Well then, if that's going to be our mantra, human civilization may as well pack it in right now.

We "get back to normal" at our extreme peril. Because, historically, "normal" amounts to simply hoping for the best. Normal is buying another lottery ticket tomorrow, as if something different will happen next time. Normal is an undiminished belief in the power of junk science, superstition and prayer. Normal is burying our heads in the sand and trusting that some entity larger than ourselves will handle the hard work, so that we can just get back to living our normal little lives again.

Normal is insane.

Thursday, May 23, 2002

ILL-CHOSEN METAPHOR AWARD - FIRST PRIZE: PARIS (May 23, 2002 6:38 a.m. EDT) - An intense fire destroyed the stately Israeli embassy in Paris early Thursday. Officials doubted it was arson or related to a recent wave of anti-Semitic attacks in France. ... "It was like a pottery oven in there," Fire Capt.
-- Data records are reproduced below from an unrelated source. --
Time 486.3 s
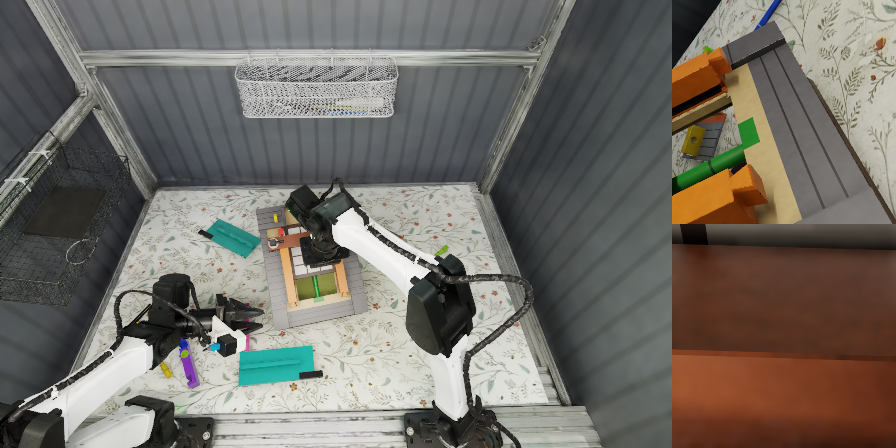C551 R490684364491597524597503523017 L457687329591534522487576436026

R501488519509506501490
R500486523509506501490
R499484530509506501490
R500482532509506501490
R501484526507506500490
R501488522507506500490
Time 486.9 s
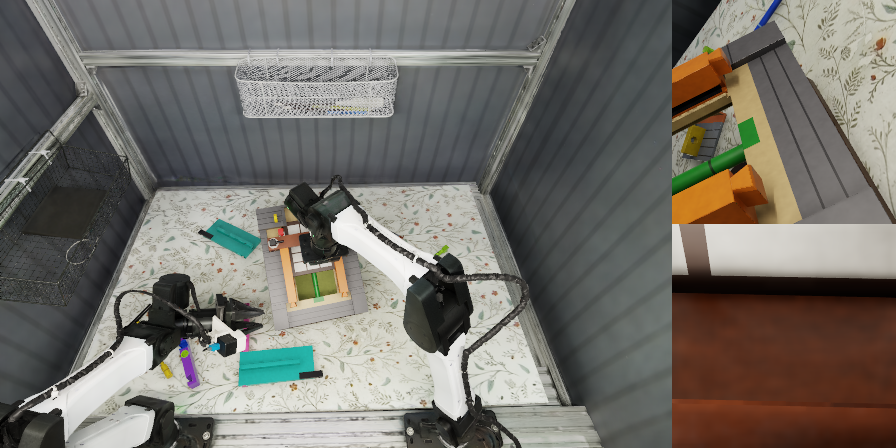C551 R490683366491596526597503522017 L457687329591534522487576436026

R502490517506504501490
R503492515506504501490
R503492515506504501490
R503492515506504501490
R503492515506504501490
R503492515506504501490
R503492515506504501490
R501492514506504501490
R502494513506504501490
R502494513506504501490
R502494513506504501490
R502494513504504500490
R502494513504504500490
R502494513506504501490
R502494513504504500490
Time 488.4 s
Laurent Vibert said afterward.

Wednesday, May 22, 2002

MORAL EQUIVALENCY WATCH: From the same MSNBC news alert:
May 22 — A bomb exploded Wednesday evening in the Tel Aviv suburb of Rishon Letzion, police said. Israel TV reported two people were killed, apparently including the bomber, and other media reports spoke of dozens of casualties. A spokesman for the Israeli Magen David Adom ambulance service said many were injured.
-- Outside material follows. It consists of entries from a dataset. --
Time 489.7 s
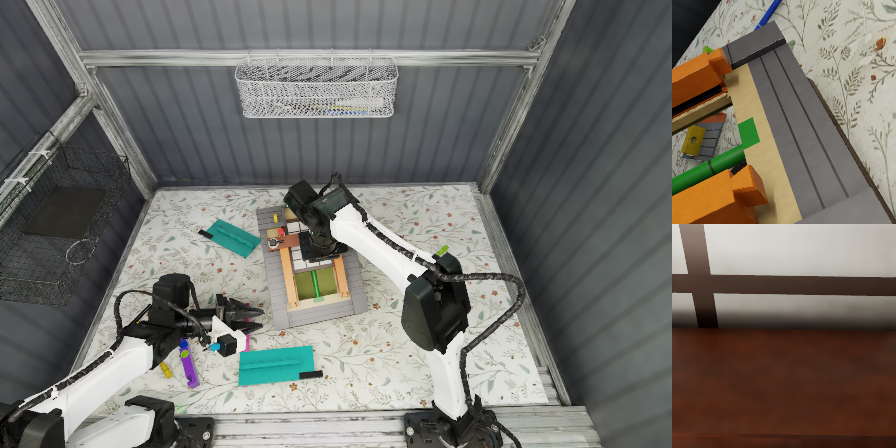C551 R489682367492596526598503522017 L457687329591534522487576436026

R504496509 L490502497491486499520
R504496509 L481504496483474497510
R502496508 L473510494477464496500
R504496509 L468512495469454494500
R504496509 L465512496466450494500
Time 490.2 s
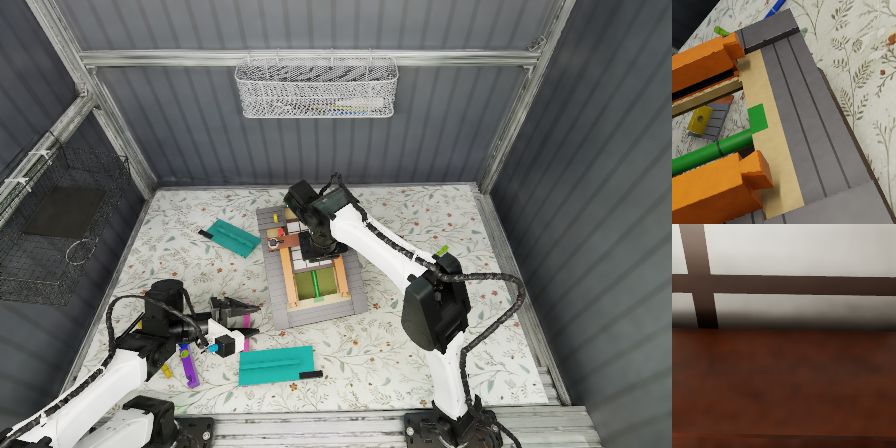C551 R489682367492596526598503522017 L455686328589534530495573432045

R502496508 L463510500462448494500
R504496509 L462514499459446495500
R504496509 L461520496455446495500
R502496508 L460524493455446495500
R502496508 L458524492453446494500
Later in that same article:
Two dozen Palestinian taxis waited Wednesday morning at the main army checkpoint along the north-south road, which was blocked. One passenger, Fatma Abu Maghaseb, 55, said she was trying to visit her daughter, who had given birth the day before. “Can anyone in the world imagine that my daughter and I live in the same town, and only one kilometer separates us, and I cannot get there?” said Abu Maghaseb, dressed in a traditional black robe.
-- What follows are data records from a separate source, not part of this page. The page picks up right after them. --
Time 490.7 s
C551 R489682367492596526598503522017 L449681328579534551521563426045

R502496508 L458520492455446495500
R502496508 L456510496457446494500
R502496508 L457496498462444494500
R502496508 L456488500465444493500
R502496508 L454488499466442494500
Of course, our hearts and prayers go out to the thousands of inconvenienced Palestinians.

CATS AND CATS, LIVING TOGETHER: That's it. We're officially back to normal. It's all shark attacks and Chandra Levy again. Fabulous.

Monday, May 20, 2002

JIM TREACHER writes: "Since you were nice enough to link to me...Here's a brief note on why my blog is gone."

I've repeatedly tried to post Jim's temporary URL as an embedded link, but at this hour Blogger can't seem to post the link properly either, so I'm reduced to spelling it out. Copy-and paste to your address line:

http://phukthis.blogspot.com

The gist of it -- which Jim reported in more detail on another site, and I'm afraid I've forgotten where -- is that he'd recently paid good money for an upgrade to Blogger Pro, and instead his Blogger address became inactive. The entirety of his archives may have disappeared along with his account. And, after several days, he's received no help whatsoever from "Ev," the beleagured proprietor of the whole enterprise.

*sigh* While I haven't experienced any catastrophic service failures on that scale, my own activities on this page have been too often stymied by sluggish, unreliable connections to the Blogspot server. Lately, I've ended up deleting a number of pending posts when they'd simply become too dated to upload after a day or two had passed.

Blogger was a great idea in its early days, but it's grown to the point of collapse, underfinanced and understaffed for too long. I continue to cling to Blogger solely for its ease of use -- but If Ev doesn't get his act straightened out soon, Mind Over What Matters will be looking for a new non-Blogspot solution pretty soon, too.

UPDATE: After several days, Jim's Blogspot site seems to be back in business. But for how long ... HOW LONG...???